How to overclock your graphics card and make PC games run faster for free
By Marco Chiappetta
The need for speed is real when it comes to PC games, where raw performance has a truly palpable effect on your experience’s look and feel. Gamers are always looking for ways to increase the performance of their systems, be it through updated drivers or software tweaks, game patches, or even warranty-busting modifications.
New, more powerful hardware is usually needed for the largest performance gains. But regular hardware upgrades can get really expensive, really fast. If you don’t have the budget for new gear or are just looking for a bit of an edge, overclocking the hardware you already own can be a great (and free!) option. Processors, system memory, and graphics cards can all be overclocked to boost the performance of a system—sometimes to a large extent. But for games, it’s the graphics card that typically has the largest impact on performance, assuming the system already has a decent processor and adequate memory inside.
Intrigued? We’ll walk you through overclocking two graphics cards, using some easy-to-use, free tools that’ll work on a wide range of hardware. With some patience and a little know-how, an overclocked graphics card—and ultimately a higher-performing system—is only a few clicks away.
Before you begin
There are a few important things to consider before overclocking your graphics card, like cooling, power requirements, and general system stability.
By definition, overclocking a graphics card means running it above its stock GPU and memory frequencies, which will result in higher power usage and heat output. The coolers used on most of today’s gaming-oriented cards typically have some built-in headroom to accommodate at least some level of overclocking, but if your card or system already run hot, additional cooling may be required.
System temperatures can be monitored using any number of tools. Most motherboard manufacturers have utilities available to read the thermal sensors on their boards, and your system BIOS will report hardware health data. The GPU-tweaking utilities we mention a little later will all report GPU temps as well. Where the “right” peak temperature lies for each GPU will vary from card to card, but typically, you’ll want to keep it around or below the 90-degree Celsius mark.
As we’ve just mentioned, overclocking a graphics card will result in increased power consumption simply because it requires more juice to run the card’s GPU and memory at higher frequencies. As such, if you’re already flirting with the upper limits of your power supply (PSU), overclocking may tip it over the edge and cause system instability, or worse—damage the PSU.

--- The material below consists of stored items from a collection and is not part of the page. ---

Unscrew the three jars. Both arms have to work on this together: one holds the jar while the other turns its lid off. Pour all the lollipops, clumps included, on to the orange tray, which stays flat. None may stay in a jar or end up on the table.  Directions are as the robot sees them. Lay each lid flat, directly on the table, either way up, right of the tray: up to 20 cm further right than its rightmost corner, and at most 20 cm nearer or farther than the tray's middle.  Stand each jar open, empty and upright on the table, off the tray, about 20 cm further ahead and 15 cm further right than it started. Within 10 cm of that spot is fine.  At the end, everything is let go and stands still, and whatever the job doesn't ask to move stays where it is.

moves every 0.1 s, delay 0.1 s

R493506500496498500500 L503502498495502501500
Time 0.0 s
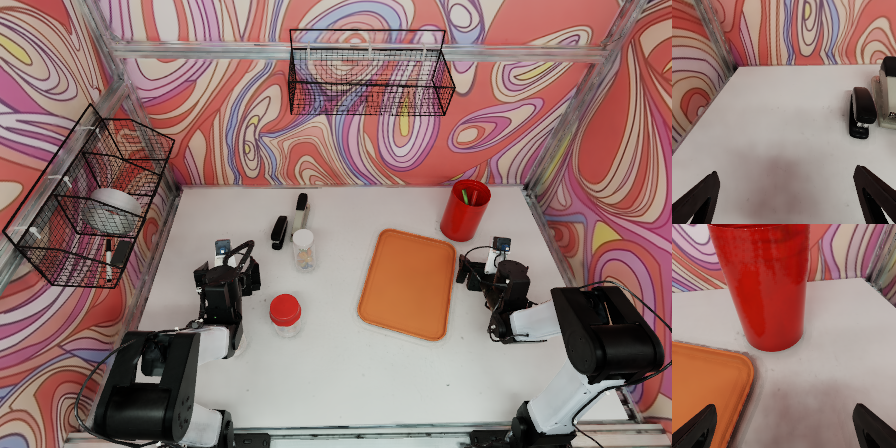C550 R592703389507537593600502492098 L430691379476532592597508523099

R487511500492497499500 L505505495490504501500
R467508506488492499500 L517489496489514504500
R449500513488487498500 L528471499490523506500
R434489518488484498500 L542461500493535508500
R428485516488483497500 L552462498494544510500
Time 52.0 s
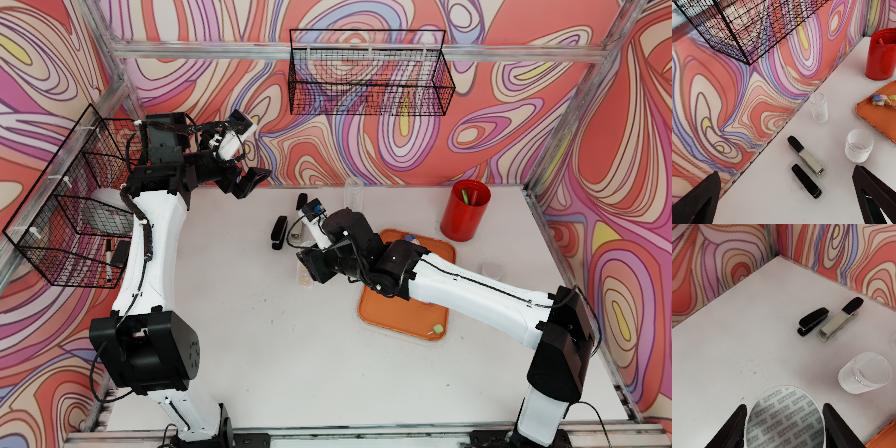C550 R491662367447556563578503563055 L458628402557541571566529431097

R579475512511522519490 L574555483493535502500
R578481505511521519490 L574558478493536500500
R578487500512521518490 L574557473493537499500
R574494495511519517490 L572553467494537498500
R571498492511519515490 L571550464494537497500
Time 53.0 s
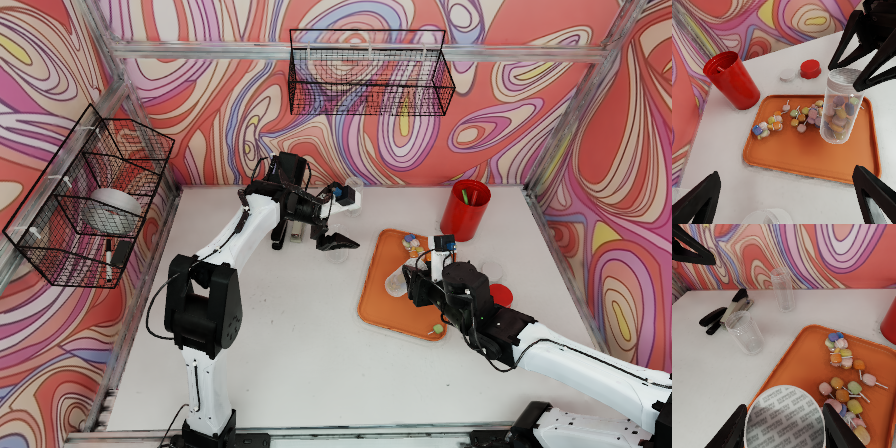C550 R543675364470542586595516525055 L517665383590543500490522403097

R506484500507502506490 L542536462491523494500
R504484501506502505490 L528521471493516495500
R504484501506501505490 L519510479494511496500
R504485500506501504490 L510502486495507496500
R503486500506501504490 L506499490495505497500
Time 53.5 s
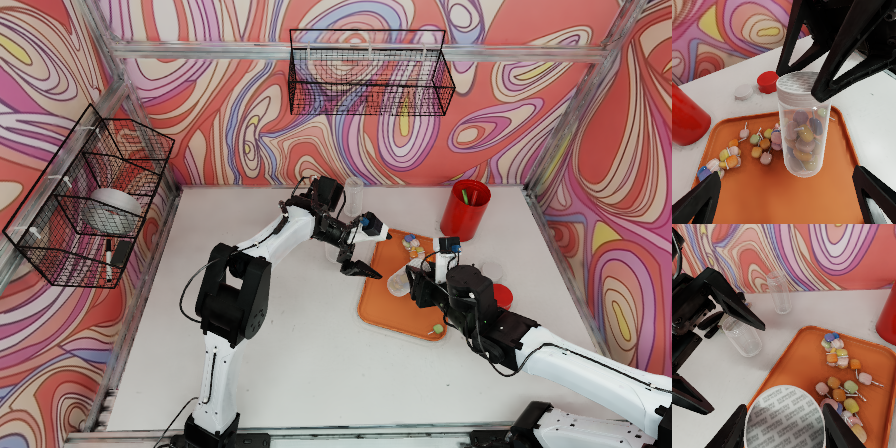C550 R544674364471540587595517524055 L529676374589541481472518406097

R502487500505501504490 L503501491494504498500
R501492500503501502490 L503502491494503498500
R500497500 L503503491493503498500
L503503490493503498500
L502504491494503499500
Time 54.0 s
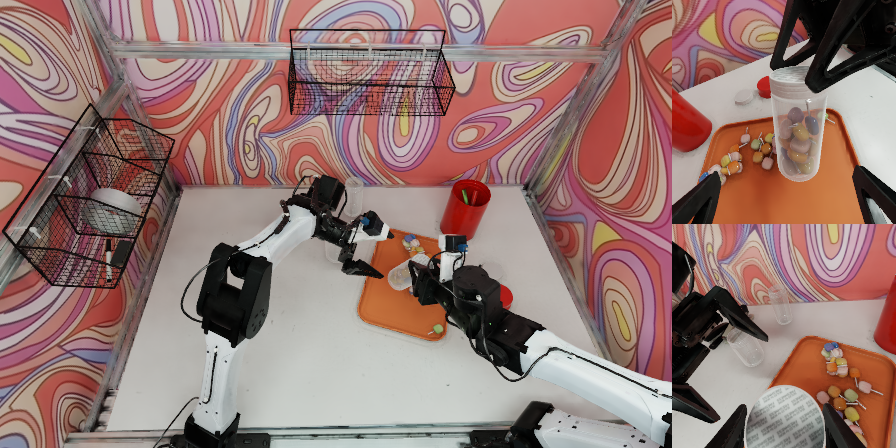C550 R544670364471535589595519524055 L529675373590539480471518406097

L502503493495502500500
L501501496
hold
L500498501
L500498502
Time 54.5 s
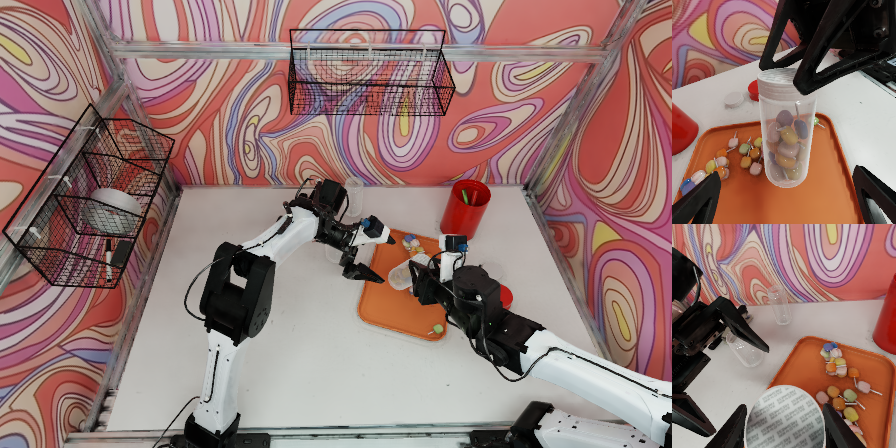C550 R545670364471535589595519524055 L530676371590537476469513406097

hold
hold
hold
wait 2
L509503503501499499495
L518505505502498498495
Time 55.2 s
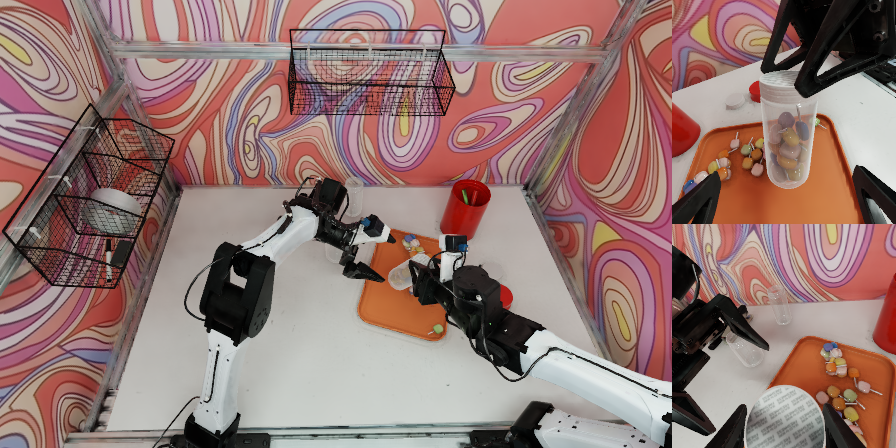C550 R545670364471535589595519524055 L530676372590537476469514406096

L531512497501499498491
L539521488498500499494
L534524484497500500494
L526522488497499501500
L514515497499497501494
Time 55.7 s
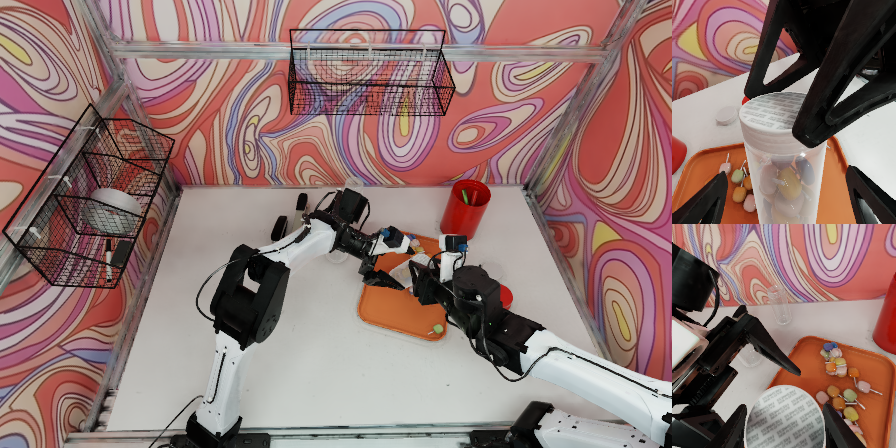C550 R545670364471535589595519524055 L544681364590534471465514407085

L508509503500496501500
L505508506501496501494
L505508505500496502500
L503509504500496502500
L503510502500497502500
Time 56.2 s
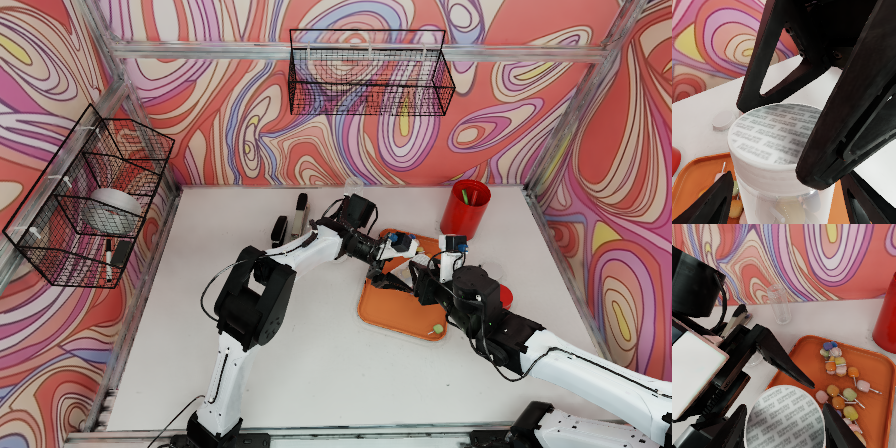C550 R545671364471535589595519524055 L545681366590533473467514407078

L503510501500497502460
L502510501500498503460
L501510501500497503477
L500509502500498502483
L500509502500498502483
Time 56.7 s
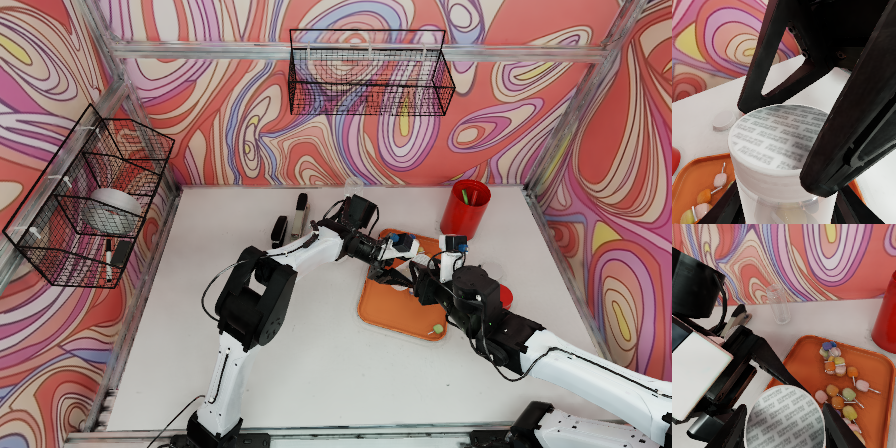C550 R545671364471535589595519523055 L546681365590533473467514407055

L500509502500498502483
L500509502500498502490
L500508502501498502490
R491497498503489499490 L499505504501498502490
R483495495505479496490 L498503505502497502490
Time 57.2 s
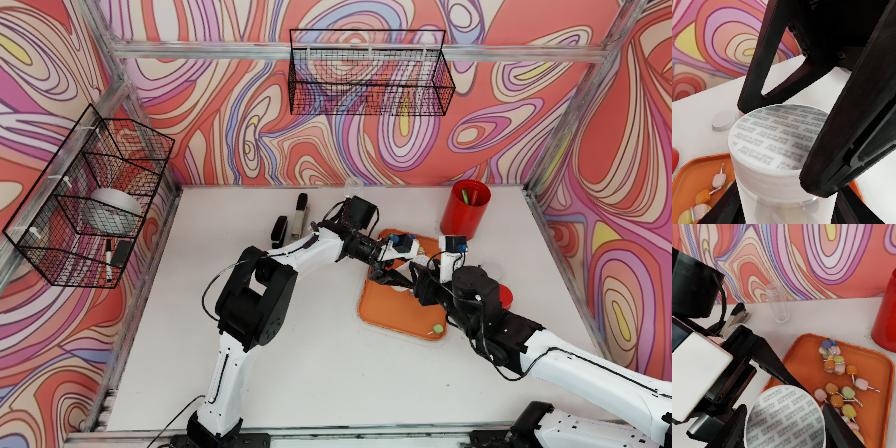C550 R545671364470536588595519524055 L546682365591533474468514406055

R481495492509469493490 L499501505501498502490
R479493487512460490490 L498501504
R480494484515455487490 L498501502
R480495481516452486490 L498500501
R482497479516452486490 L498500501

If the recommended PSU for your graphics card is 500 watts, for example, and that’s what is installed in your system, you may exceed its capacity while overclocking. It’s more likely that you have some headroom, however, because the rest of the components in typical systems shouldn’t consume that much power. It couldn’t hurt to check, though. Cheap power meters that get plugged in between your PSU’s power cable and wall outlet will tell you how much power your rig is using. If your system consumes significantly less than your PSU’s rating, you’ll probably be fine. This handy-dandy PSU wattage calculator can also help you spitball the approximate power usage of your PC.
Your system should also be perfectly stable and fully functional before overclocking. A flaky or unstable system, even if it only occasionally acts up, could be a sign of a marginal component, and overclocking may push it to the point of failure.
Before you begin, we’d also suggest updating your graphics drivers and measuring graphics performance to ensure that the overclocks are resulting in worthwhile gains. If your overclock doesn’t yield good results in your favorite titles, but your system is running hotter and louder as a result, it may not be worth the effort. The latest drivers often resolve performance issues with newly released games as well.
Finally, keep in mind that overclocking may shorten the lifespan of your graphics card, especially if you crank up the GPU voltage to push frequencies to the extreme. Not touching your voltage and keeping max temperatures lower can help reduce the potential wear and tear of overclocking. Another word of warning: Depending on your card’s model and manufacturer, overclocking may technically void your warranty.
Got it? Good. Let’s dig in.
A number of hardware makers and independent software developers offer free tools for overclocking graphics cards.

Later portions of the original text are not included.